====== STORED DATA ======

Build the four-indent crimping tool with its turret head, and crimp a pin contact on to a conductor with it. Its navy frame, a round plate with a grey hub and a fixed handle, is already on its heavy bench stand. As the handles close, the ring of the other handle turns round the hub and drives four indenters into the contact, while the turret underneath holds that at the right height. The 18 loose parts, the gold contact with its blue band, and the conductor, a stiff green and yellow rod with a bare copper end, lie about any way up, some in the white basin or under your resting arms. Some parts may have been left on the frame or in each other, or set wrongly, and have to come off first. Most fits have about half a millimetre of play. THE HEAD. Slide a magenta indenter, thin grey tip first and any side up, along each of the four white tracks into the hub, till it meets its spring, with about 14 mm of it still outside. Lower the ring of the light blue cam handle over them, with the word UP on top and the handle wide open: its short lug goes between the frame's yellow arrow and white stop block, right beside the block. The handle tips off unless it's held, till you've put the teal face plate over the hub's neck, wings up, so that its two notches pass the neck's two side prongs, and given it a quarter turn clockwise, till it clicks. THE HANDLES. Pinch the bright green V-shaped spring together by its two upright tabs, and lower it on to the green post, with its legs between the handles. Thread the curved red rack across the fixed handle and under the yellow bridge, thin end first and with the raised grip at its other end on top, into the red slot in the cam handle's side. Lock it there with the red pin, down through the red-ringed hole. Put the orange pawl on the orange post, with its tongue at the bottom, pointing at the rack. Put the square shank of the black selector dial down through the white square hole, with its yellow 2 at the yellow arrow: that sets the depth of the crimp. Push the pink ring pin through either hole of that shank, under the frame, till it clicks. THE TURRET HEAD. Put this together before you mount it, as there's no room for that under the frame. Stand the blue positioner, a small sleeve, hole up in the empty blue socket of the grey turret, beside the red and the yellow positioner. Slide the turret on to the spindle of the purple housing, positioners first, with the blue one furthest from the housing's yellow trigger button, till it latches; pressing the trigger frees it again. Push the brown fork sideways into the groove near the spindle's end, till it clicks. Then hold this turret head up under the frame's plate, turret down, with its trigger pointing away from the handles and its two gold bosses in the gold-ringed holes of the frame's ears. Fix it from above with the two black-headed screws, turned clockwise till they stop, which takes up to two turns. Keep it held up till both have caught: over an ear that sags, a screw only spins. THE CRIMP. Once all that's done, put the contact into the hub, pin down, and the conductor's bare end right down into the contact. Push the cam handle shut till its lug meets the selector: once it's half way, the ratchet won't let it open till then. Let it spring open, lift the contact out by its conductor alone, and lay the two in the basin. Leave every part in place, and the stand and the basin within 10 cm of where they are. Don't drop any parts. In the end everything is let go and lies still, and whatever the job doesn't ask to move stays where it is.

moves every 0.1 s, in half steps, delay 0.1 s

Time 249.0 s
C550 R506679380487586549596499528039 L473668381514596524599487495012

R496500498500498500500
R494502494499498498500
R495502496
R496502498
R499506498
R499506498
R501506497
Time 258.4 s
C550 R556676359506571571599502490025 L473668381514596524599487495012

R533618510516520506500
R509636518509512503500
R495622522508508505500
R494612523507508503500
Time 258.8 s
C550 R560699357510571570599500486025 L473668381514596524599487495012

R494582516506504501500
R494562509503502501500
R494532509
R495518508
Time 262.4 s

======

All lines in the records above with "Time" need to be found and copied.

Time 249.0 s
Time 258.4 s
Time 258.8 s
Time 262.4 s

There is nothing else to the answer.